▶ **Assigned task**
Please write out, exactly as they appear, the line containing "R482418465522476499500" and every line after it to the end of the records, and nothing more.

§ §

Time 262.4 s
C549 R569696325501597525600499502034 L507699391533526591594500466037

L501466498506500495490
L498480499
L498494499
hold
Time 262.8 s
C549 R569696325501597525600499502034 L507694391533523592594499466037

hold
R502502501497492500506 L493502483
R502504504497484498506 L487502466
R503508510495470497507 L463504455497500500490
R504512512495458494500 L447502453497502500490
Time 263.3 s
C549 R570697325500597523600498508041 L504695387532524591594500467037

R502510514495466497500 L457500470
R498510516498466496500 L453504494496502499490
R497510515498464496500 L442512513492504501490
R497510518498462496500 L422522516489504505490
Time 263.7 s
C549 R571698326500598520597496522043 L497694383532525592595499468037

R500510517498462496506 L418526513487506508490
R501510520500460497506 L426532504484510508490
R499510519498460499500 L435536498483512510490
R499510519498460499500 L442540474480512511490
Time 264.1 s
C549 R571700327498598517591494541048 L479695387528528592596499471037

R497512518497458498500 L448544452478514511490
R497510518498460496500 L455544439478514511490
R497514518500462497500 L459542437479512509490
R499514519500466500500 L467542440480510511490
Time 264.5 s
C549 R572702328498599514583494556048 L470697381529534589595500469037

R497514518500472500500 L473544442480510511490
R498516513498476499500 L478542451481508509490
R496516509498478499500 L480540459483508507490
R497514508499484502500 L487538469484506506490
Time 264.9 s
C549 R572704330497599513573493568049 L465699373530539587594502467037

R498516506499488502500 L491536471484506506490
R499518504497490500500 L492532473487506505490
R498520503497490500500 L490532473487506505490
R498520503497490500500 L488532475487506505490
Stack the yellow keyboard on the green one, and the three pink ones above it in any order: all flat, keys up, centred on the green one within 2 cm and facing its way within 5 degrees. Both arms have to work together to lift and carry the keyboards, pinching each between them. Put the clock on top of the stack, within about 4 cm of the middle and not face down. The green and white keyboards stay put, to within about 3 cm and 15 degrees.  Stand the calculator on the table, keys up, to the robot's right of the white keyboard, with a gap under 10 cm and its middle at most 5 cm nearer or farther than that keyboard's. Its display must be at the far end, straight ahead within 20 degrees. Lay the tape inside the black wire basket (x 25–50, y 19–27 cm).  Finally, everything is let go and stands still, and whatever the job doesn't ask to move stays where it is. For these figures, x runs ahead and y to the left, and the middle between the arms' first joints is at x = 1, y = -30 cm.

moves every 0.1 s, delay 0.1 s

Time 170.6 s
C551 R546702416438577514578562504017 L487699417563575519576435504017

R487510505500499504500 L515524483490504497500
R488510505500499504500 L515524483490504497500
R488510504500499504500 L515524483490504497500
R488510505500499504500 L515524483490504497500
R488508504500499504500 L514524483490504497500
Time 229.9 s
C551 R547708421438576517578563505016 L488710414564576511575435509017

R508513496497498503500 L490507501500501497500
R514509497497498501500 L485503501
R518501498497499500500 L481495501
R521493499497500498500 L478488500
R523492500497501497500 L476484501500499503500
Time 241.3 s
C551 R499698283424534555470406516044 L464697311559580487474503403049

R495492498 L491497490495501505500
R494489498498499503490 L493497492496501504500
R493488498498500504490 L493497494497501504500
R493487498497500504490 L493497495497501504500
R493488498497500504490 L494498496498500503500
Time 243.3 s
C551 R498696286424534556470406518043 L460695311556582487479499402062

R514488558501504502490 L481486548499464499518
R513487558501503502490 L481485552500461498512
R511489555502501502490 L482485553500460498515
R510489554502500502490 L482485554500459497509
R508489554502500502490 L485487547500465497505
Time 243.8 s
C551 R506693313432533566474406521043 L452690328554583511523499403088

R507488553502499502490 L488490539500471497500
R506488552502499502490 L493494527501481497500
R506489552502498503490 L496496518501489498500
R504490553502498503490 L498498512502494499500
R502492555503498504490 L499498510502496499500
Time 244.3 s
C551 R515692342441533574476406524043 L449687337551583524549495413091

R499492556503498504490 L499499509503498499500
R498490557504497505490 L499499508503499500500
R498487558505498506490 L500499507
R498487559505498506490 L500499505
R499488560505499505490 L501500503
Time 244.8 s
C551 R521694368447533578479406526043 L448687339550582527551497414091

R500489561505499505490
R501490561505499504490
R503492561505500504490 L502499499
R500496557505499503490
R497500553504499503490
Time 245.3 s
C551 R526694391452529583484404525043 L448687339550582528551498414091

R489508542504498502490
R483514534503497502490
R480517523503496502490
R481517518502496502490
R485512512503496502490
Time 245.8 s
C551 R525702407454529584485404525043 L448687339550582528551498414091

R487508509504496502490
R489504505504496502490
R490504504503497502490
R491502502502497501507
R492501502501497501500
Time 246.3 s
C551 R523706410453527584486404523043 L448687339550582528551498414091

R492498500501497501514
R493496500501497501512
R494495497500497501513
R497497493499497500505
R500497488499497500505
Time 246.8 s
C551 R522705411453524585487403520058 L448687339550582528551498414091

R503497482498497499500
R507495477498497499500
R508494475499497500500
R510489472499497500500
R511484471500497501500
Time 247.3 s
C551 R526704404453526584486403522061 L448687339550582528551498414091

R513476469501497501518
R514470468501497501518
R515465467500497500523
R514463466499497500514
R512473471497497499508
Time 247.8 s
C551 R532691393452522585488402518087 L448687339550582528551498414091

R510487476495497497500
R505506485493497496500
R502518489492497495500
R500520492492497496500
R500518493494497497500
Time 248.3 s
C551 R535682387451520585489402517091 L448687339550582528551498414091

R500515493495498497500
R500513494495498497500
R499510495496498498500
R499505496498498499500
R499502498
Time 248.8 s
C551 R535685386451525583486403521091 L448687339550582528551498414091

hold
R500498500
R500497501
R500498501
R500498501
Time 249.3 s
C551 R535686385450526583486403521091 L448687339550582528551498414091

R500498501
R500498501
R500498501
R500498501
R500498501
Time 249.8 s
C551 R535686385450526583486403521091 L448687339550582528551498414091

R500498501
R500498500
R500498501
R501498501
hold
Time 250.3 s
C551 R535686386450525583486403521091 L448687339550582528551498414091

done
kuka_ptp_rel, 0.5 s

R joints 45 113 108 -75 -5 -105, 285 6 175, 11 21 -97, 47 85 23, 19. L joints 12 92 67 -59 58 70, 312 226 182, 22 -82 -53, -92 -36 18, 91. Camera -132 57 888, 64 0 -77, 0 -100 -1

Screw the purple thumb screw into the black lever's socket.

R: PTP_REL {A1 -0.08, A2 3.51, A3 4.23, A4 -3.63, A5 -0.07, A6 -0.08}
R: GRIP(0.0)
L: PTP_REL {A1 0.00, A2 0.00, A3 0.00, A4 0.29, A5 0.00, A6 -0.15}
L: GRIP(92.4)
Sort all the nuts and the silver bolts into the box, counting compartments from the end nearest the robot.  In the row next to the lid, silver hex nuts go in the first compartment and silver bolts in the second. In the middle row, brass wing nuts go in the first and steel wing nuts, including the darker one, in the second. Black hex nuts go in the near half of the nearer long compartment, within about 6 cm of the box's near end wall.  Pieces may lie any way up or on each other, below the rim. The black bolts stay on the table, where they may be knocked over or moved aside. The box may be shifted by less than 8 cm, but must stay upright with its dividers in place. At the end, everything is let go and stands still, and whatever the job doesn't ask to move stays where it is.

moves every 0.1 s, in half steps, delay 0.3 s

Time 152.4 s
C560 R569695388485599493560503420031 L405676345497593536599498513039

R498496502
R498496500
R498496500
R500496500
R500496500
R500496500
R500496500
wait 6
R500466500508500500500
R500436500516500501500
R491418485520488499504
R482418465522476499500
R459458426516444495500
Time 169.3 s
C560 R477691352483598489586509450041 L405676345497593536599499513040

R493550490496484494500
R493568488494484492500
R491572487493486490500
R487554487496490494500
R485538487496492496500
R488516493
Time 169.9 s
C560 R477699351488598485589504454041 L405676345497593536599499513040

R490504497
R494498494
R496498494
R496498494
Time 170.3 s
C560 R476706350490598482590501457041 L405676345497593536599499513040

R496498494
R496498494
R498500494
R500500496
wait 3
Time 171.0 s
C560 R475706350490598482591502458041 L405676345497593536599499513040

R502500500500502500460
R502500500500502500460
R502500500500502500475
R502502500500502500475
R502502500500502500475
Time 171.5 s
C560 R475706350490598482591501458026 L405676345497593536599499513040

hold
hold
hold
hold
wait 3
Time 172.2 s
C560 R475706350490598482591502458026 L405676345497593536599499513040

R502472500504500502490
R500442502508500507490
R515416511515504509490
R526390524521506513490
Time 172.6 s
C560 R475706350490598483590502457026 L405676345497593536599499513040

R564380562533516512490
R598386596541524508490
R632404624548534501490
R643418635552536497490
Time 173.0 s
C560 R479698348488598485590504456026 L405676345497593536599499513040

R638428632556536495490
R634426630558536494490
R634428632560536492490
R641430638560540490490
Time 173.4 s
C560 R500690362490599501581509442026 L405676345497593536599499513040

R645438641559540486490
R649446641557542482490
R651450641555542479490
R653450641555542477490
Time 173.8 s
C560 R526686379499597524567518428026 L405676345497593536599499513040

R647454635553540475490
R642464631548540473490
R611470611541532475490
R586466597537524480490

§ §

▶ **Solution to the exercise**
R482418465522476499500
R459458426516444495500
Time 169.3 s
C560 R477691352483598489586509450041 L405676345497593536599499513040

R493550490496484494500
R493568488494484492500
R491572487493486490500
R487554487496490494500
R485538487496492496500
R488516493
Time 169.9 s
C560 R477699351488598485589504454041 L405676345497593536599499513040

R490504497
R494498494
R496498494
R496498494
Time 170.3 s
C560 R476706350490598482590501457041 L405676345497593536599499513040

R496498494
R496498494
R498500494
R500500496
wait 3
Time 171.0 s
C560 R475706350490598482591502458041 L405676345497593536599499513040

R502500500500502500460
R502500500500502500460
R502500500500502500475
R502502500500502500475
R502502500500502500475
Time 171.5 s
C560 R475706350490598482591501458026 L405676345497593536599499513040

hold
hold
hold
hold
wait 3
Time 172.2 s
C560 R475706350490598482591502458026 L405676345497593536599499513040

R502472500504500502490
R500442502508500507490
R515416511515504509490
R526390524521506513490
Time 172.6 s
C560 R475706350490598483590502457026 L405676345497593536599499513040

R564380562533516512490
R598386596541524508490
R632404624548534501490
R643418635552536497490
Time 173.0 s
C560 R479698348488598485590504456026 L405676345497593536599499513040

R638428632556536495490
R634426630558536494490
R634428632560536492490
R641430638560540490490
Time 173.4 s
C560 R500690362490599501581509442026 L405676345497593536599499513040

R645438641559540486490
R649446641557542482490
R651450641555542479490
R653450641555542477490
Time 173.8 s
C560 R526686379499597524567518428026 L405676345497593536599499513040

R647454635553540475490
R642464631548540473490
R611470611541532475490
R586466597537524480490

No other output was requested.